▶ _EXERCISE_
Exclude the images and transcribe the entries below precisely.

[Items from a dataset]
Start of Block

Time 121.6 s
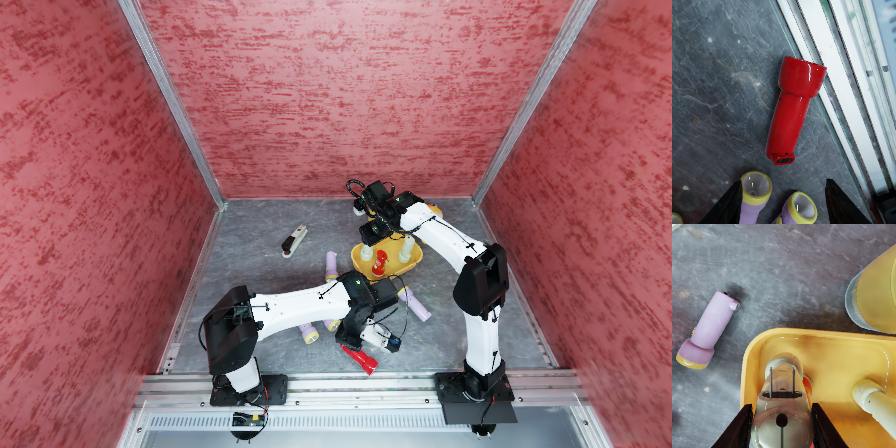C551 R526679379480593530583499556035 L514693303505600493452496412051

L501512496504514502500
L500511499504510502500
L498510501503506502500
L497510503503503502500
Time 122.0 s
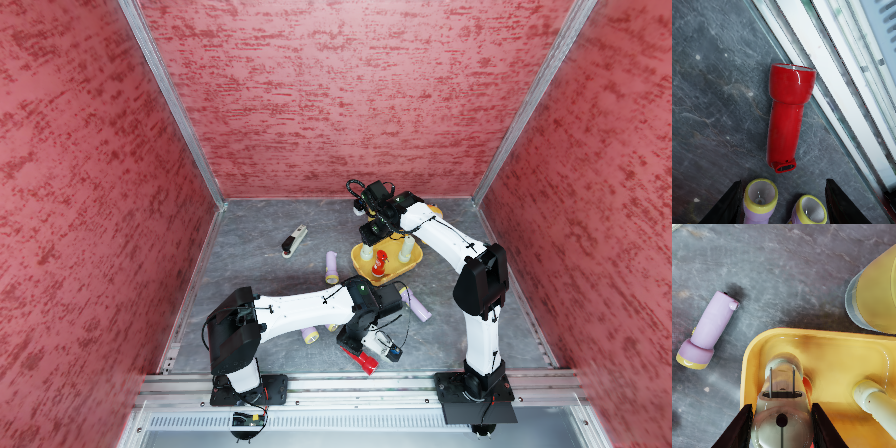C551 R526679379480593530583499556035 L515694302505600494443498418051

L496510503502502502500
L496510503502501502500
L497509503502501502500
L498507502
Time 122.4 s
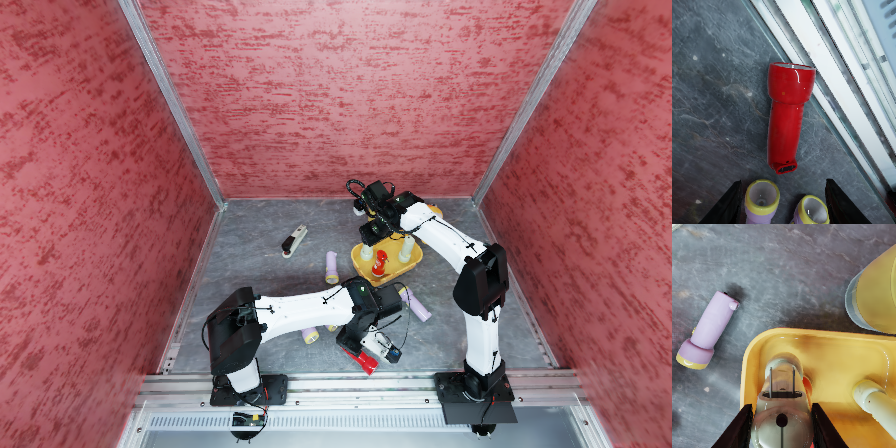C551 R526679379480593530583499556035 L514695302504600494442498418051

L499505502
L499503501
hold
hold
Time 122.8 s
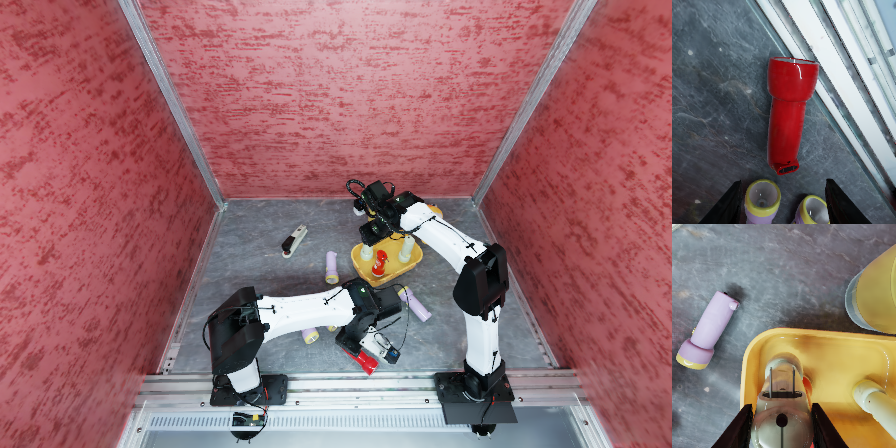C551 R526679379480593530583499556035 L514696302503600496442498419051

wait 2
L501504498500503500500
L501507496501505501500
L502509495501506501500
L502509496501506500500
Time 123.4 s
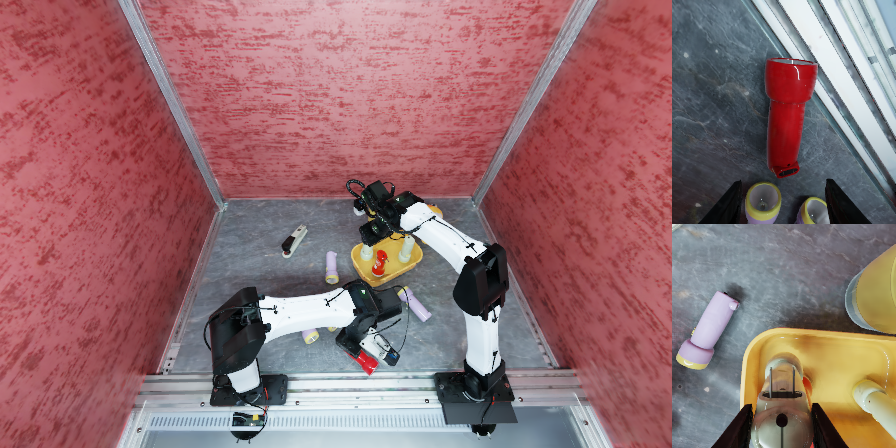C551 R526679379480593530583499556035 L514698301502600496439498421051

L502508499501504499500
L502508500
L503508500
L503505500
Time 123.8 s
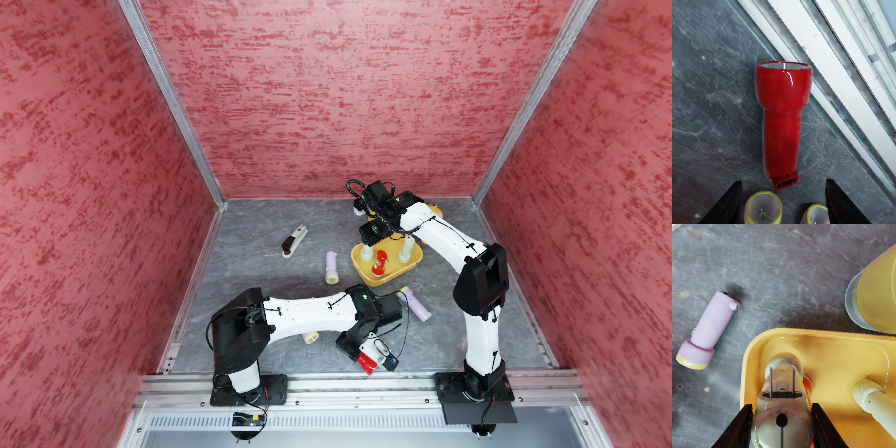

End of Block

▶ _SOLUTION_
Time 121.6 s
C551 R526679379480593530583499556035 L514693303505600493452496412051

L501512496504514502500
L500511499504510502500
L498510501503506502500
L497510503503503502500
Time 122.0 s
C551 R526679379480593530583499556035 L515694302505600494443498418051

L496510503502502502500
L496510503502501502500
L497509503502501502500
L498507502
Time 122.4 s
C551 R526679379480593530583499556035 L514695302504600494442498418051

L499505502
L499503501
hold
hold
Time 122.8 s
C551 R526679379480593530583499556035 L514696302503600496442498419051

wait 2
L501504498500503500500
L501507496501505501500
L502509495501506501500
L502509496501506500500
Time 123.4 s
C551 R526679379480593530583499556035 L514698301502600496439498421051

L502508499501504499500
L502508500
L503508500
L503505500
Time 123.8 s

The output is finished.